The proposal forms part of an action plan described by campaigners as “life-changing” for both pupils and teachers.
The plan, produced by the Scottish Government, the General Teaching Council for Scotland, Education Scotland and the Scottish Council of Deans of Education, bids to improve autism awareness and training within schools and other educational settings.
It also contains a pledge for there to be a “common baseline of content on autism” in all initial teacher education.
Local councils, professional bodies for teachers, autism organisations and others will work to share best practice.
Efforts will also be made to develop practical examples and strategies on how to support autistic children in the classroom.
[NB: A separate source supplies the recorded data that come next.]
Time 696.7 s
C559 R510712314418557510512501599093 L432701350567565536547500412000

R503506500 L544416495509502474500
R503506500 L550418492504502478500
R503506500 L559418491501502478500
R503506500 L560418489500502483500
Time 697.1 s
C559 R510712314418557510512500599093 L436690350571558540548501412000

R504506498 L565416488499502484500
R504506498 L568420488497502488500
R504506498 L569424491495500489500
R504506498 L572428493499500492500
The organisations involved say the plan will mean Scotland has the “most comprehensive set of measures anywhere in the UK to ensure all teachers have access to the most up to date information on how to support autistic learners”.
It comes after research in 2018 by Children in Scotland, the National Autistic Society Scotland and Scottish Autism found 34% of parents of autistic youngsters said their child had been unlawfully excluded from school in the last two years.
A lack of knowledge on how to best support and include autistic children in education was cited as the primary reason for these exclusions.
Nick Ward, director of National Autistic Society Scotland, said: “This package of changes will be life-changing for pupils and new teachers alike.
“It is the most comprehensive approach to ensuring high quality autistic education for new teachers in the UK and will ensure that hundreds of autistic children will have a better school experience.
“We must now ensure that all teachers have the opportunity to undertake the training and that it is informed fully by the experiences of autistic children and their parents.”
Education Secretary John Swinney said: “Through this collaborative working we will ensure that our autistic learners have the right support in place at the right time to improve their educational experiences.”
Sally Cavers, head of inclusion at Children in Scotland, said the changes are “significant”.
Charlene Tait, deputy chief executive at Scottish Autism, said: “As an organisation that has been calling for greater support and resources for those teaching autistic children, we warmly welcome this commitment from the Scottish Government.
“We know that hundreds of autistic children are not receiving an education that meets their needs, which is detrimental to both their education and their overall well-being.
“It is therefore essential that teachers are able to build an understanding during their initial teacher training of how autistic children think and learn.
“This training and knowledge has the potential to make significant improvements in the educational experiences of autistic children, however there is still much to be done.”